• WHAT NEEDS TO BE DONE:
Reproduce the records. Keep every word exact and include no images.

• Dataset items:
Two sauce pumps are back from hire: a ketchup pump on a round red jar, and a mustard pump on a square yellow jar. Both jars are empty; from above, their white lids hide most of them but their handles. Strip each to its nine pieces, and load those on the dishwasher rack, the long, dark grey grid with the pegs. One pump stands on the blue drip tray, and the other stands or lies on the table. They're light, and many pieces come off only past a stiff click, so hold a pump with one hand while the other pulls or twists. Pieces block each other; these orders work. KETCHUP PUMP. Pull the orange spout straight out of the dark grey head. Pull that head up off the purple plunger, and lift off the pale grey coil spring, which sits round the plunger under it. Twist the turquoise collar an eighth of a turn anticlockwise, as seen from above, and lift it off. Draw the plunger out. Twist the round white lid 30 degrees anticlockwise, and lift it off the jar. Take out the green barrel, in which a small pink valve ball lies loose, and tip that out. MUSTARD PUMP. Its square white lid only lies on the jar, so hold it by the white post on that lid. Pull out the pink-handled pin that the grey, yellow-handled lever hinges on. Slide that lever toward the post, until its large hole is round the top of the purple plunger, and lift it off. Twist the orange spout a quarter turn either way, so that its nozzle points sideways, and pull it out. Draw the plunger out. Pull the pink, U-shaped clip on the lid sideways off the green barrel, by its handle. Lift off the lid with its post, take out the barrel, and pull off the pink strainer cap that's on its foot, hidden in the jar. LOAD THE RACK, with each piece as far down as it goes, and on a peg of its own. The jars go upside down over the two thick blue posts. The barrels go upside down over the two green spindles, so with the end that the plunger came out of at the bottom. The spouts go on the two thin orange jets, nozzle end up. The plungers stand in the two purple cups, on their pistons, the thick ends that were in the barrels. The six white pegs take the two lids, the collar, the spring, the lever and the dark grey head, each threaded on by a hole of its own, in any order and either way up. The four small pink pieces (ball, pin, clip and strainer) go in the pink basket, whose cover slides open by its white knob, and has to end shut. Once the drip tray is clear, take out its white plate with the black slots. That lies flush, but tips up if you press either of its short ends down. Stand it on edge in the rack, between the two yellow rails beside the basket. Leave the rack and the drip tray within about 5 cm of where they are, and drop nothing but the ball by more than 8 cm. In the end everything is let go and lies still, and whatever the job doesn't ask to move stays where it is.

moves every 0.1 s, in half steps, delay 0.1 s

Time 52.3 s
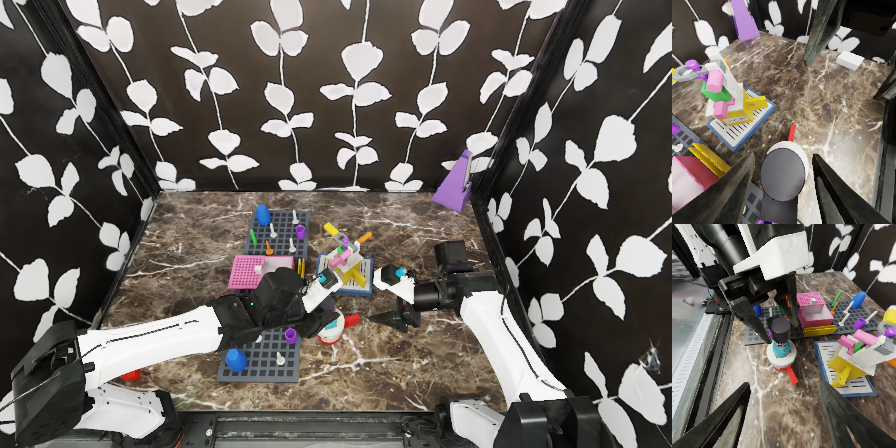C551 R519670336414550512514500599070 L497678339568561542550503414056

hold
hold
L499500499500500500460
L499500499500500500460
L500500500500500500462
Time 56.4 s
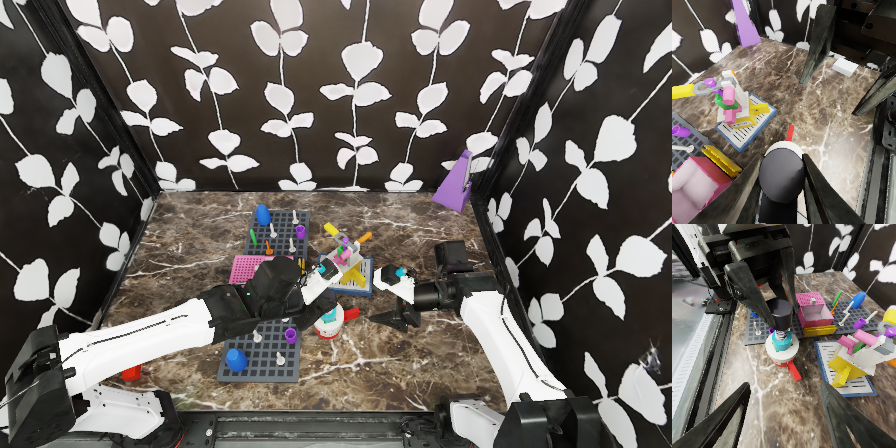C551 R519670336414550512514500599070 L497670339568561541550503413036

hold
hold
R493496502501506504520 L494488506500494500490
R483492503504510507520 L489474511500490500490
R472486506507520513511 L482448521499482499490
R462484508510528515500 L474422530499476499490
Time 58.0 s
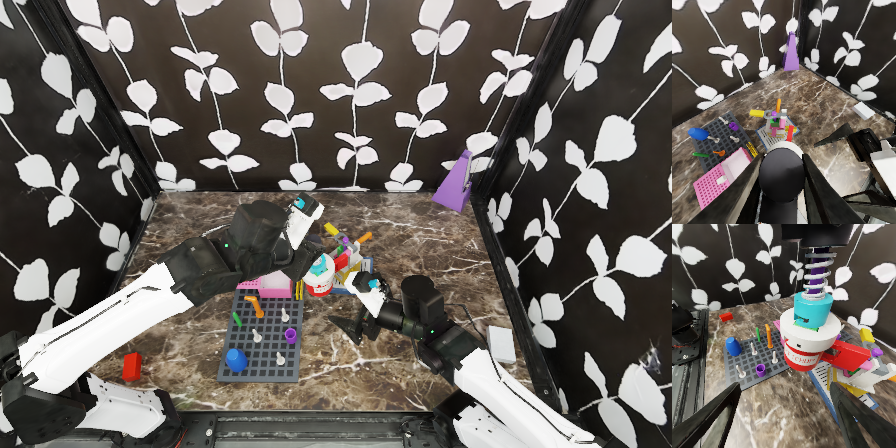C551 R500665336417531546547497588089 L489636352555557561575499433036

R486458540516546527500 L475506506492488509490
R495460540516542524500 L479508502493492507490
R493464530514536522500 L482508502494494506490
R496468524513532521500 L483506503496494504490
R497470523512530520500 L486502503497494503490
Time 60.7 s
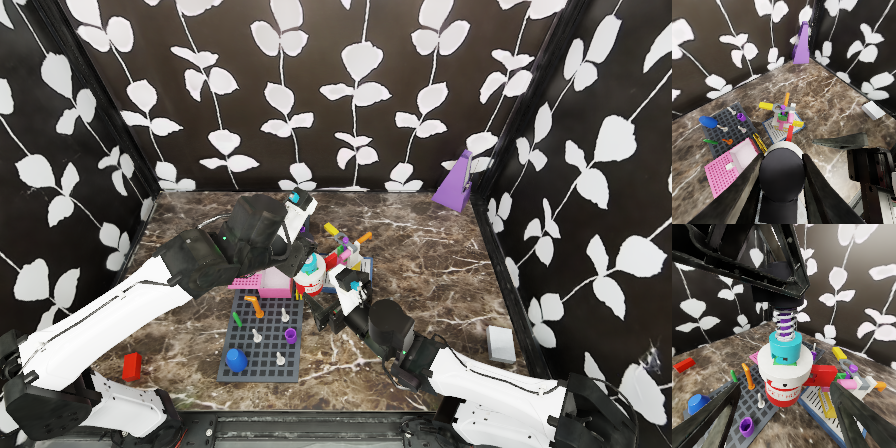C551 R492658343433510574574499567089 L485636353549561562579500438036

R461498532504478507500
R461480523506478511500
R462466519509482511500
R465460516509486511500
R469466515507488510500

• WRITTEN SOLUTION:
Two sauce pumps are back from hire: a ketchup pump on a round red jar, and a mustard pump on a square yellow jar. Both jars are empty; from above, their white lids hide most of them but their handles. Strip each to its nine pieces, and load those on the dishwasher rack, the long, dark grey grid with the pegs. One pump stands on the blue drip tray, and the other stands or lies on the table. They're light, and many pieces come off only past a stiff click, so hold a pump with one hand while the other pulls or twists. Pieces block each other; these orders work. KETCHUP PUMP. Pull the orange spout straight out of the dark grey head. Pull that head up off the purple plunger, and lift off the pale grey coil spring, which sits round the plunger under it. Twist the turquoise collar an eighth of a turn anticlockwise, as seen from above, and lift it off. Draw the plunger out. Twist the round white lid 30 degrees anticlockwise, and lift it off the jar. Take out the green barrel, in which a small pink valve ball lies loose, and tip that out. MUSTARD PUMP. Its square white lid only lies on the jar, so hold it by the white post on that lid. Pull out the pink-handled pin that the grey, yellow-handled lever hinges on. Slide that lever toward the post, until its large hole is round the top of the purple plunger, and lift it off. Twist the orange spout a quarter turn either way, so that its nozzle points sideways, and pull it out. Draw the plunger out. Pull the pink, U-shaped clip on the lid sideways off the green barrel, by its handle. Lift off the lid with its post, take out the barrel, and pull off the pink strainer cap that's on its foot, hidden in the jar. LOAD THE RACK, with each piece as far down as it goes, and on a peg of its own. The jars go upside down over the two thick blue posts. The barrels go upside down over the two green spindles, so with the end that the plunger came out of at the bottom. The spouts go on the two thin orange jets, nozzle end up. The plungers stand in the two purple cups, on their pistons, the thick ends that were in the barrels. The six white pegs take the two lids, the collar, the spring, the lever and the dark grey head, each threaded on by a hole of its own, in any order and either way up. The four small pink pieces (ball, pin, clip and strainer) go in the pink basket, whose cover slides open by its white knob, and has to end shut. Once the drip tray is clear, take out its white plate with the black slots. That lies flush, but tips up if you press either of its short ends down. Stand it on edge in the rack, between the two yellow rails beside the basket. Leave the rack and the drip tray within about 5 cm of where they are, and drop nothing but the ball by more than 8 cm. In the end everything is let go and lies still, and whatever the job doesn't ask to move stays where it is.

moves every 0.1 s, in half steps, delay 0.1 s

Time 52.3 s
C551 R519670336414550512514500599070 L497678339568561542550503414056

hold
hold
L499500499500500500460
L499500499500500500460
L500500500500500500462
Time 56.4 s
C551 R519670336414550512514500599070 L497670339568561541550503413036

hold
hold
R493496502501506504520 L494488506500494500490
R483492503504510507520 L489474511500490500490
R472486506507520513511 L482448521499482499490
R462484508510528515500 L474422530499476499490
Time 58.0 s
C551 R500665336417531546547497588089 L489636352555557561575499433036

R486458540516546527500 L475506506492488509490
R495460540516542524500 L479508502493492507490
R493464530514536522500 L482508502494494506490
R496468524513532521500 L483506503496494504490
R497470523512530520500 L486502503497494503490
Time 60.7 s
C551 R492658343433510574574499567089 L485636353549561562579500438036

R461498532504478507500
R461480523506478511500
R462466519509482511500
R465460516509486511500
R469466515507488510500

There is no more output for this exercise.